So, since I live in one state (three hours away) and my mom and sister who is in her late 40s (and still lives at home) are the ones in the same city as my father. However, during all of the times my Dad has been hospitalized, my sister has never took the initiative to go and see him. My mom doesn't drive (major deduction), but thank goodness, there's public transport available in her area as she must go see him everyday b/c my sister works during the day; however, my sister can give Mom a break at night on her way home (mom has to take two buses home). Mom complains that my sister takes the long route home; however, I told Mom to stop being so stubborn and have my older sister drive her and pick her up at night.
My older sister had to be spoken to by my father's best friend (who lost his wife due to a massive heart attack last year) and tell my sister to please stop being fearful of the hospital and to please go and see him. I was there this past summer and helping my Mom get around for 9 days straight while he was in there during the summer.
So, my sister said b/c he was on medication on Saturday, she wasn't going to go and visit him; however, he was alert on Sunday; however, she didn't take the initiative to go and visit him and it burned me up. She is only 3 years older than me and she's been doing this stunt for as long as I can remember. My mom had part of her lung removed in 2009 and she was in the hospital for two weeks and not once did my sister take the initiative to go and see her. I find my sister is being extremely mean and selfish and it makes her look very bad because the word is spreading around town. My sister has this huge fear that b/c we've lost 7 friends/family members in 2012, and these people went into the hospital and never came out, she thinks Dad will be the sameway. I am way beyond angry and I broke down yesterday and sobbed b/c I didn't tell my companion how sick my father has been. Dad has to go through radiation to see if it's cancer - so that's another burden on me to deal with.

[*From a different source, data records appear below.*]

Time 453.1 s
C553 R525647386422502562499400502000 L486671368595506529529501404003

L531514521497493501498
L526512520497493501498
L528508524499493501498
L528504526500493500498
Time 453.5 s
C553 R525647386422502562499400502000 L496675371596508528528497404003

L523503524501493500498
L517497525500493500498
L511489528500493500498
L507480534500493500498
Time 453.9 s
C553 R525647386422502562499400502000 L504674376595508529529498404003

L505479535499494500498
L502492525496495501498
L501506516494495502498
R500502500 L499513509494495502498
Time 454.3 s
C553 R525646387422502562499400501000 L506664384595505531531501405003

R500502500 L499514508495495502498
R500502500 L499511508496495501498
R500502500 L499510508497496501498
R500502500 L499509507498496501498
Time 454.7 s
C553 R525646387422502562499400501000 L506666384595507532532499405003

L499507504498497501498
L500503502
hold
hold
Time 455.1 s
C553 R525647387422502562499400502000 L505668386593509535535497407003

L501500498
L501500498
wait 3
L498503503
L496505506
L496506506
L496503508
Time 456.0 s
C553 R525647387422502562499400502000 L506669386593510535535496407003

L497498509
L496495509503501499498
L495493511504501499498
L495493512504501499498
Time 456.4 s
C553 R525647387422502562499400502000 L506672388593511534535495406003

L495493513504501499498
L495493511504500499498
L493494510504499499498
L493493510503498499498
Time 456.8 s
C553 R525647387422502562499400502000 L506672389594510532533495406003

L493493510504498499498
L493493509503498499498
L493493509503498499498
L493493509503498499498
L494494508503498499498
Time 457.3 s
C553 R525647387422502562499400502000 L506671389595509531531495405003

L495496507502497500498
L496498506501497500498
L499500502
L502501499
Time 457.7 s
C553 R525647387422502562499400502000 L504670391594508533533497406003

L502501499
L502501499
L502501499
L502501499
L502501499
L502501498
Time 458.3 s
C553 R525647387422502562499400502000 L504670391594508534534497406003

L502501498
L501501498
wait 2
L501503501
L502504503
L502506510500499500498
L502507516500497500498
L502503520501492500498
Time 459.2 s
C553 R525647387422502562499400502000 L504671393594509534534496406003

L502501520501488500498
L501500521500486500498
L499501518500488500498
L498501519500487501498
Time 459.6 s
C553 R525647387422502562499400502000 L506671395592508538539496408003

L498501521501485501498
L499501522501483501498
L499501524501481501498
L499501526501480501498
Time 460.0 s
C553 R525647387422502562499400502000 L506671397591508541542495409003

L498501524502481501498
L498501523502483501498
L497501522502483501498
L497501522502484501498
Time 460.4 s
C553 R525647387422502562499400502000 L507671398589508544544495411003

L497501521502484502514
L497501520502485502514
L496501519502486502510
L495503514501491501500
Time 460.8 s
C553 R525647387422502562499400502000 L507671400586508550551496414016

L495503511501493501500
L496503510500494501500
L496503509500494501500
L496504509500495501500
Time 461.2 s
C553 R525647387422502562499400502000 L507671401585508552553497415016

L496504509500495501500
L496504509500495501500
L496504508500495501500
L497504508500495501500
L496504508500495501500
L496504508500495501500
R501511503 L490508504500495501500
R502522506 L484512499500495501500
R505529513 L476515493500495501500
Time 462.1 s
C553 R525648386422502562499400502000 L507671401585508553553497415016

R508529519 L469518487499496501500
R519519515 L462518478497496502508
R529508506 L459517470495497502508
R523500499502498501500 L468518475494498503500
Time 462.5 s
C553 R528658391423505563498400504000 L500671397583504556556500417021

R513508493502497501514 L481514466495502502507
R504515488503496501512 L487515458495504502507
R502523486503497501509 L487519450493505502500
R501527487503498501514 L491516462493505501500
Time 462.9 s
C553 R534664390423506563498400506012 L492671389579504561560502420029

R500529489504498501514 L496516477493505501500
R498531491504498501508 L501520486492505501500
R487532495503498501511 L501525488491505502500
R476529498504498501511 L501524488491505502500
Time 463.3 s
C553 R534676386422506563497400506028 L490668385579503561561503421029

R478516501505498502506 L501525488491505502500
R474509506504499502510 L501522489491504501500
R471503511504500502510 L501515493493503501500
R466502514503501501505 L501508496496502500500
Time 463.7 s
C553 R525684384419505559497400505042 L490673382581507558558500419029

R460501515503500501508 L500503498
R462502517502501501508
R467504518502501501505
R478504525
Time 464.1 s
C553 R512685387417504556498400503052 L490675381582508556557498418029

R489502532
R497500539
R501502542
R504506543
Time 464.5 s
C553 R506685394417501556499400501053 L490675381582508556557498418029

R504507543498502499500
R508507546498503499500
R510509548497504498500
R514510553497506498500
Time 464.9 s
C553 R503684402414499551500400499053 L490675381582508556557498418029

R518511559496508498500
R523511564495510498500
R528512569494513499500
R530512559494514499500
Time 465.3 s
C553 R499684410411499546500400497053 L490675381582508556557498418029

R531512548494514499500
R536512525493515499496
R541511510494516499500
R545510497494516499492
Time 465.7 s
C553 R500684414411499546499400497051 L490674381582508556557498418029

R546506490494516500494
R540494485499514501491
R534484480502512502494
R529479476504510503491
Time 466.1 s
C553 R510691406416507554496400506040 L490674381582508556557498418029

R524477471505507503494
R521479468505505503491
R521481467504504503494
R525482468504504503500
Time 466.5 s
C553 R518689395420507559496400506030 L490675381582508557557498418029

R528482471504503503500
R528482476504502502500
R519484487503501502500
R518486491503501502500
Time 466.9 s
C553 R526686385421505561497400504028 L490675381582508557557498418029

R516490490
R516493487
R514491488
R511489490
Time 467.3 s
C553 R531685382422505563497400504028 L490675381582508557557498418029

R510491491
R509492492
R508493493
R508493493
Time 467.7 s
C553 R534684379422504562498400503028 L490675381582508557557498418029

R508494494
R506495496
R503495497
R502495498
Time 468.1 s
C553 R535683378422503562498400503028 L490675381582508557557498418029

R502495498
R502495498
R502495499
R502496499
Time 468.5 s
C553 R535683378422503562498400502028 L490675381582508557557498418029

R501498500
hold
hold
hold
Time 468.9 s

I don't like the way the operation is going and I'm trying to get a report each night about Dad but my sister doesn't e-mail me much unless I reach out to her and when I call Mom after 7pm, she doesn't have much time to speak to me b/c she is so tired and then my sister is in her room in her own world.
I am so angry and upset w/my family that I don't feel like bothering with them at this moment. I do try and get through to my father; however, he can't stay on the phone long just in case his roommate's family is trying to call.
I don't know what to do at this moment, but I have been in tears for the past two days and I wish I could find a way to have my sister stop being so selfish and thoughtless and for my mother to accept Tracy picking her up everynight from her visits to my father.
I asked my sister one time if she were the one very ill in the hospital, how would she feel if Dad never came to see her - Dad would be made to be a very selfish and unkind man.
My sister helps Mom with the housecleaning and getting groceries and stuff; however, Mom is still making her lunches for work (my sister is in her late 40's - this is ridiculous and my sister pays Mom for her "services"). Isn't it about time that my sister moves out of the house?
This is a huge mess and there's nothing I can about it because I'm in another state, but I remember this happened to my late grandfather. He got very ill (he was 89 at the time) and lived 12 hours away by car from us. He had 4 sons and a daughter plus over 20 grandchildren who were over the age of 20 in the same area but no one was helping out. My mom had just retired and spent three months in his town caring for him - that was a mean thing her siblings did - it's the same thing all over again.
Can someone please read this and provide advice? Thank you.